Вот евангельская сцена, на которую мы упорно и пристально лишь слегка приоткрываем глаза. Утро Воскресения, женщины идут к гробу с благовониями — образ, который иконография представила нам в виде тысячи живописных полотен: склоненные фигуры, корзинки с миром, лица, скованные скорбью. Мы автоматически предполагаем, что они идут плакать. Это кажется единственно логичным поступком. Но когда они прибывают на место, ангел задает им вопрос, который звучит как мягкий упрек: «Что вы ищете живого между мертвыми?».

Вопрос можно прочитать как тонкую цензуру их горя.

В этом евангельском повествовании нет драматического описания отчаяния. Есть лишь факты: женщины приходят, камень отвален, тела нет. И тогда ангелы — те, кто всегда в Писании приносит неожиданное — предлагают интеллектуальный скачок: живого нельзя искать среди мертвых. Логика безупречна, но она требует мгновенной перестройки внутреннего театра.

Современная культура, особенно если верить психологам и советчикам в интернете, готова дать этим женщинам полное право на плач. Горе нужно пережить, его нужно прожить, нужно пройти все его стадии — отрицание, гнев, торг, депрессию, принятие. Это правда, но это правда для мира мертвых. Евангелие не отрицает эту правду, оно просто говорит: ваш усопший здесь не лежит. Идите туда, где жизнь.

Заметим: плач в евангельском повествовании не запретили силой. Его отменили фактом. Нет тела — нечему предаваться скорби в той форме, в какой ее ожидали. Это похоже на то, как если бы врач вошел в траурный зал и сказал: «Пациент выздоровел и ушел». Плач становится анахронизмом.

Но есть более глубокий слой. За несколько часов до этого Иисус произносит последние слова, вися на кресте: «Отче! в руки Твои предаю дух Мой» (Лк 23, 46). Это не крик отчаяния, это акт передачи. Ученики не видели в этом победы — они видели поражение, катастрофу, конец. Смерть казалась финальным словом. Но Христос говорит слово, которое звучит как полное отпускание: уже не «для чего Ты Меня оставил?», а акт доверия; доверие, переданное в объятия смерти так, как отец кладет спящее дитя в колыбель.

Это жест, который должен был научить всех грядущих верующих тому, что смерть — не конец разговора с Богом, а его новая форма. Смерть оказывается переходом, а не разрывом. И если это так, то плач по умершему обретает странный статус: он может быть человечным, но он перестает быть адекватным реальности.

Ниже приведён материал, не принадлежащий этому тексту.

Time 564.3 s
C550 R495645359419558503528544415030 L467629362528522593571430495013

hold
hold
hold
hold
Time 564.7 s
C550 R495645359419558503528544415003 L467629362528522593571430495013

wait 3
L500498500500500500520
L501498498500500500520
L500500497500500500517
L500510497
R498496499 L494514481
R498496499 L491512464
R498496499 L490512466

Воскресение здесь вмешивается не как утешение, а как коррекция восприятия.

Католическая традиция всегда знала об этом парадоксе. В Requiem, в литургии по усопшим, мы поем: «Вечный покой даруй им, Господи», — но за этим следует: «и свет вечный да светит им». Печаль тут не запрещена, но она находится в напряженной гармонии с надеждой. Мы не плачем, как язычники, которые не знают воскресения. Мы плачем, но знаем, что слезы — не финальное слово о мертвых.

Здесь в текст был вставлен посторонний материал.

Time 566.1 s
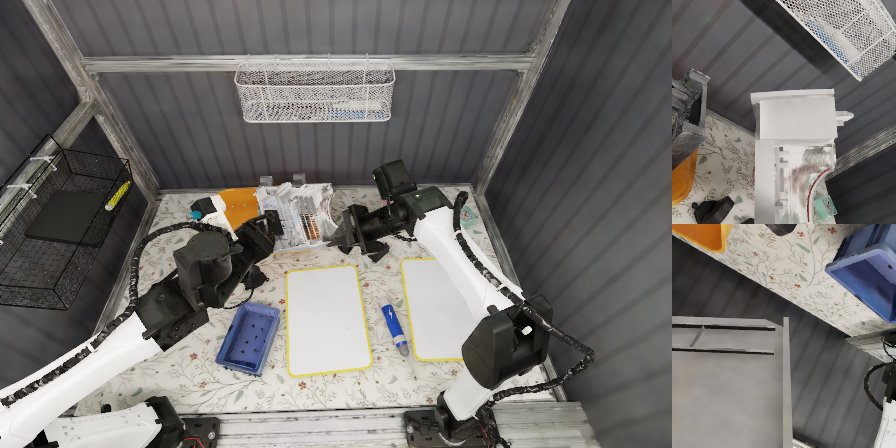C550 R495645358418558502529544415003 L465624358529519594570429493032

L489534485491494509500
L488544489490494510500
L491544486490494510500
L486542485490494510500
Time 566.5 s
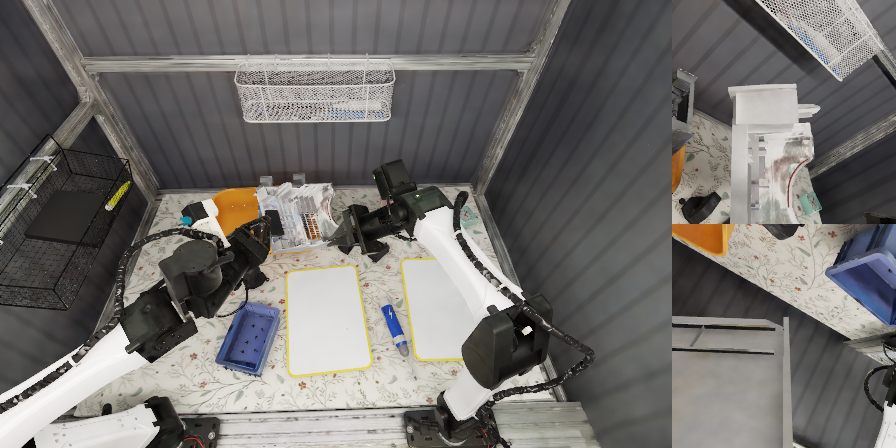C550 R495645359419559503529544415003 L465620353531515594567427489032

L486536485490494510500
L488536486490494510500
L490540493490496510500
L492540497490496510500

В евангельской сцене женщины получают двойное откровение: ваш плач здесь неуместен, потому что ищущие живого не должны искать его среди мертвых. Это не жестокость ангелов, это пространственная логика спасения. Усопший — не в могиле, усопший — в жизни, в воскресении, в измерении, которое мы можем познать только верой.

Великолепие этого запрета — не в жестокости и даже не в парадоксе, а в том, что скорбь здесь не опровергается, а преобразуется внутренне. Плач перестает быть воспроизведением утраты и становится предчувствием встречи. Когда Христос говорит: «Отче! в руки Твои предаю дух Мой», — Он совершает, казалось бы, главный акт ритуала разлуки. Но тем самым Он открывает путь каждому человеку — уходить не в пустоту, а во встречу с Отцом. Это сдвигает фокус: слезы больше не о потере, а о предвкушении.

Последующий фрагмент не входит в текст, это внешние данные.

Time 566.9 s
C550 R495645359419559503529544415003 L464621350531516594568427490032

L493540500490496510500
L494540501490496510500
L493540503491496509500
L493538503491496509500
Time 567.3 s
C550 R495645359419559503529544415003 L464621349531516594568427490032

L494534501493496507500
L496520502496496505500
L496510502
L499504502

В нашем культурном пространстве, где любое горе обязательно должно быть проговорено, пролечено, интегрировано, христианство предлагает экзистенциальную дерзость: не плакать там, где плакать положено. Евангелие не призывает отвергать эмоции, но напоминает, что скорбь — не конечная станция, а платформа пересадки. Именно здесь воскресение вмешивается в архитектуру времени: женщины, пришедшие поскорее погоревать, сталкиваются с новой формой присутствия — отсутствием, наполненным жизнью.

Автор, склонившийся над этим текстом, должен спросить продвинутого читателя: почему мы так упорно привыкли горевать? Почему скорбь кажется более честной, чем радость предчувствия встречи? Может быть, потому что встреча с воскресением требует не плача, а мужества перемены?

Ведь если гроб пуст не потому, что Бог украл тело, а потому, что смерть перестала быть концом, то плач — это не столько проявление чувства, сколько упрямство перед лицом новой реальности. Ангелы не говорят: «Утрите слезы», они говорят: «Почему вы ищете Его здесь?». Вопрос содержит в себе весть: жизнь переместилась. Вы идете не туда.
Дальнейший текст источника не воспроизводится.